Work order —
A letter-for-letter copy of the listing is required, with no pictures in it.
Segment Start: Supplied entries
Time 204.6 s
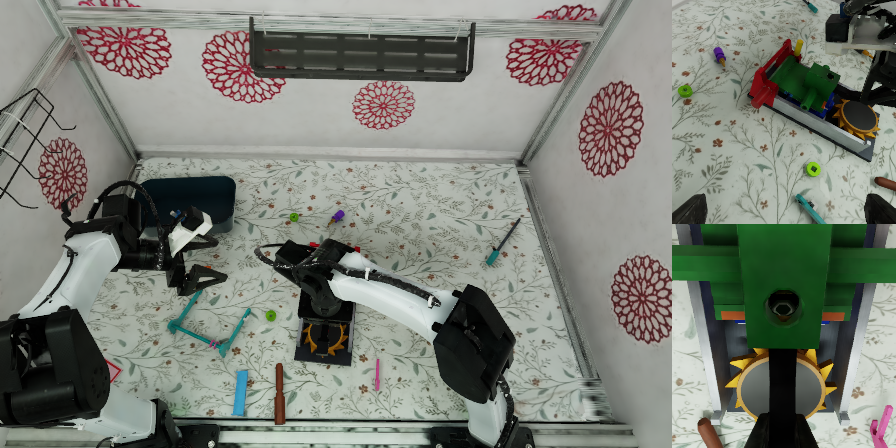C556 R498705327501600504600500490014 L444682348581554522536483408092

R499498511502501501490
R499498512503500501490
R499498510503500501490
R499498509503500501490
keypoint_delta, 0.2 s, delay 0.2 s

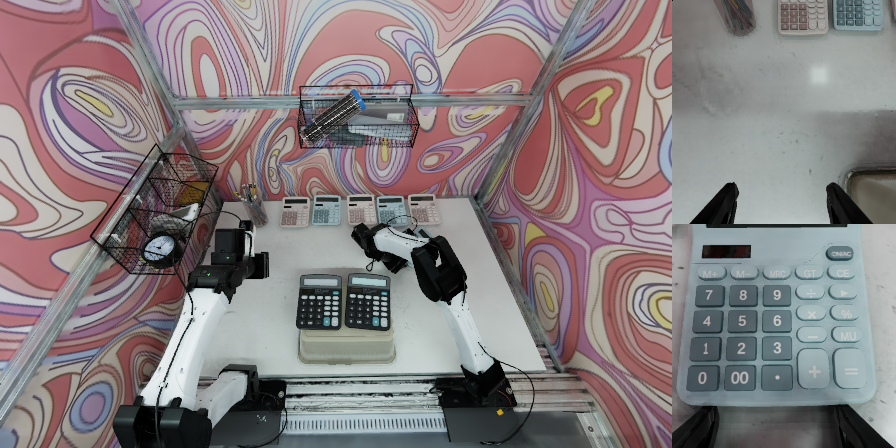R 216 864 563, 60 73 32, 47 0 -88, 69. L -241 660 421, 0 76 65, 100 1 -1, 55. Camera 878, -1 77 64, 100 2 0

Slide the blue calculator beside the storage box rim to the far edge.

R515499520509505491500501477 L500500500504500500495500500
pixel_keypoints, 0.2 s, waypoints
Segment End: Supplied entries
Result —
Time 204.6 s
C556 R498705327501600504600500490014 L444682348581554522536483408092

R499498511502501501490
R499498512503500501490
R499498510503500501490
R499498509503500501490
keypoint_delta, 0.2 s, delay 0.2 s

R 216 864 563, 60 73 32, 47 0 -88, 69. L -241 660 421, 0 76 65, 100 1 -1, 55. Camera 878, -1 77 64, 100 2 0

Slide the blue calculator beside the storage box rim to the far edge.

R515499520509505491500501477 L500500500504500500495500500
pixel_keypoints, 0.2 s, waypoints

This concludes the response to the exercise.